One of my bêtes-noires with many critics is laziness. Given that any major classical work can probably boast around 100 recordings, of which a dozen may be excellent, the lazy critic always dives back to good-old standbys: “Oistrakh in 1965 remains the main choice …. in this work you have to have Karajan, 1969 … no need to look further than Grumiaux in 1971”, etc. Really good performances are reviewed every year, then forgotten by the time the next review of the same work comes around. Josef Spacek's account of Prokofiev's first violin & piano sonata was (deservedly) reviewed with enthusiasm by pretty well all critics but, by the time Alina Ibragimova's recording came out around a year later, Spacek was no longer mentioned by British critics, even though Ibragimova's recording is badly balanced and Spacek's performance is easily as good, and better recorded. But Ibragimova lives in England, and her recording company here (Hyperion) is British, whereas Spacek is a Czech, recording for a Czech company.
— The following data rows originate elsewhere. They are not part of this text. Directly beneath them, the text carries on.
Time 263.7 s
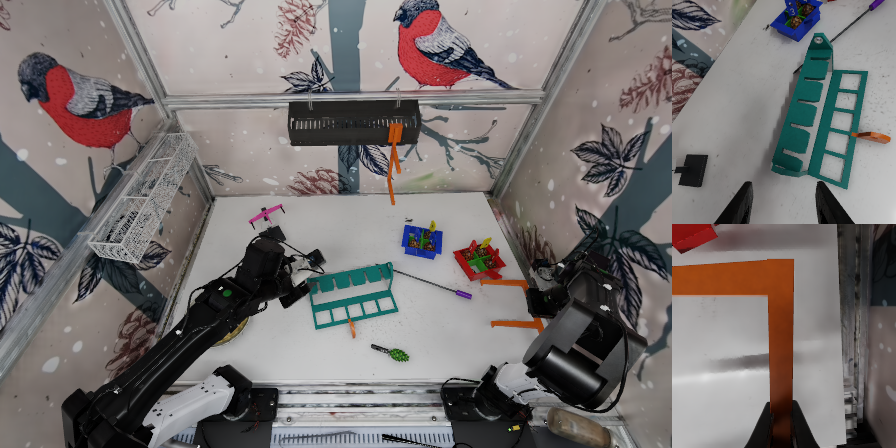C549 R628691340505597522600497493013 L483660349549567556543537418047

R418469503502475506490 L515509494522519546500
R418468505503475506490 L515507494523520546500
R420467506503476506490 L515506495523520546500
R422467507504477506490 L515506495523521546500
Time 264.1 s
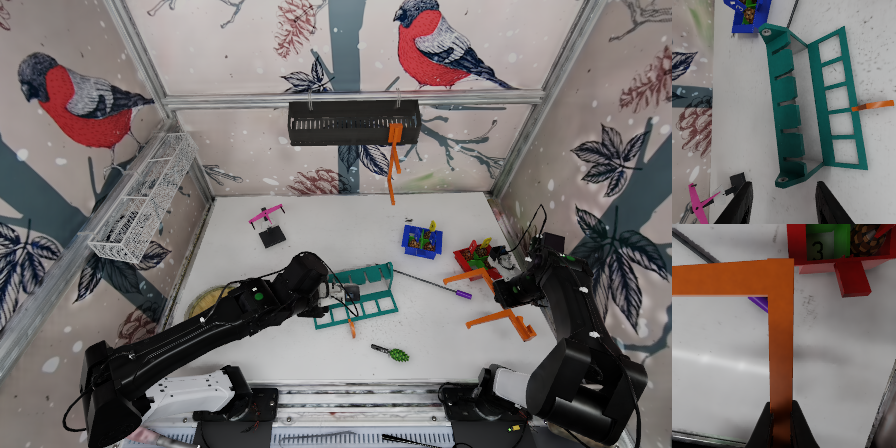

And, finally, we have fashion. The current fashion in the world of music criticism is to extol “original instrument” recordings and performances and to sniff at “old style” playing of music before 1900 or whatever. In the 1950s, critics sniffed at Furtwängler and praised Toscanini's frantic and dry recordings to the skies. Anything Yehudi Menuhin did was praised by British, French and German critics, even though the violin playing was often pretty bad.
After around 60 years of listening to music, I tend to know what I like. I do value the opinion of others, especially if I know their tastes and their track records. Commercial critics tend to get short shrift from me these days, unless many of them share the same enthusiasm for a particular performance or recording, in which case my interest perks up. Anyway, my blog certainly is not prejudiced. ???